If ARA-290's serum half-life is only 20-30 minutes, how does once-daily dosing work?

Serum and tissue half-lives differ. Serum clears rapidly (peptidases fragment it), but receptor-bound and tissue-localized ARA-290 persists with ~24 hour tissue half-life. Once-daily injection maintains continuous signaling on target tissues despite low serum levels 12+ hours post-injection.

Can I use twice-daily ARA-290 for faster results?

Twice-daily dosing does not provide clinically meaningful advantage over once-daily. Tissue receptors saturate with once-daily 4 mg dosing; doubling injection frequency does not improve efficacy. Higher total daily dose (4 mg once daily vs. 2 mg twice daily) is more relevant than frequency.

If I miss one dose, should I catch up?

No. If you miss a dose, inject as soon as you remember that day, then resume normal schedule the next day. Do not double-dose to catch up. One missed injection in a 28-day cycle will not meaningfully reduce efficacy.

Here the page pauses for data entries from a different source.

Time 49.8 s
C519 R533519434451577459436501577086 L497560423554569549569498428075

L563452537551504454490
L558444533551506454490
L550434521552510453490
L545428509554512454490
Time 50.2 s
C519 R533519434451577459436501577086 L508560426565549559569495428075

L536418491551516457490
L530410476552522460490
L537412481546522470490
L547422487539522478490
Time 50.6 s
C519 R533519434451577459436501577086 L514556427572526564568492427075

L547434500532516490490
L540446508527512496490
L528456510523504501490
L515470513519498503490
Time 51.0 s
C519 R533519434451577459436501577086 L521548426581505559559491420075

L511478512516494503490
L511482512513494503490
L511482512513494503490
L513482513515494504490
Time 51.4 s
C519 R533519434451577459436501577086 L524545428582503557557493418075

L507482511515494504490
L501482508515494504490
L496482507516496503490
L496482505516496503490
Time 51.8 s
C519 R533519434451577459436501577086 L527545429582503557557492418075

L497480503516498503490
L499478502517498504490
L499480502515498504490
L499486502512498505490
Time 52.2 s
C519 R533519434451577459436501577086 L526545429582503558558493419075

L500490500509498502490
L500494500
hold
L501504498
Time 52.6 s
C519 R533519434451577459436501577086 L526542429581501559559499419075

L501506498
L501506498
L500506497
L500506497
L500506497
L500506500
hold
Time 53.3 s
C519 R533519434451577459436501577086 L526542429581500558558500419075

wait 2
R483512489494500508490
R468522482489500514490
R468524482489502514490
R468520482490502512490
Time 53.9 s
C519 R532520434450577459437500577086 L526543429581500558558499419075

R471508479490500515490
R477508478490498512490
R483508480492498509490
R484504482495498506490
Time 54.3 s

Does timing of injection (morning vs. evening) matter?

Consistency matters more than time of day. Pick a time you can sustain (morning with coffee, evening before bed) and stick to it. No pharmacokinetic advantage to morning vs. evening; once-daily injection achieves steady tissue exposure regardless of timing.

How quickly does ARA-290 leave my system if I stop?

Serum clearance: 24-48 hours (peptide fragments rapidly excreted). Tissue effects decay over 3-7 days as receptors turn over and remaining peptide is metabolized. No rebound pain or withdrawal symptoms occur; benefits simply fade gradually.

Does renal disease affect ARA-290 clearance?

Yes. GFR <30 mL/min may prolong half-life by 25-50%. Use conservative dosing (2 mg daily vs. 4 mg) in moderate-to-severe renal impairment. Patients on dialysis: discuss with nephrologist and peptide-experienced clinician before use. Formal pharmacokinetic studies lacking.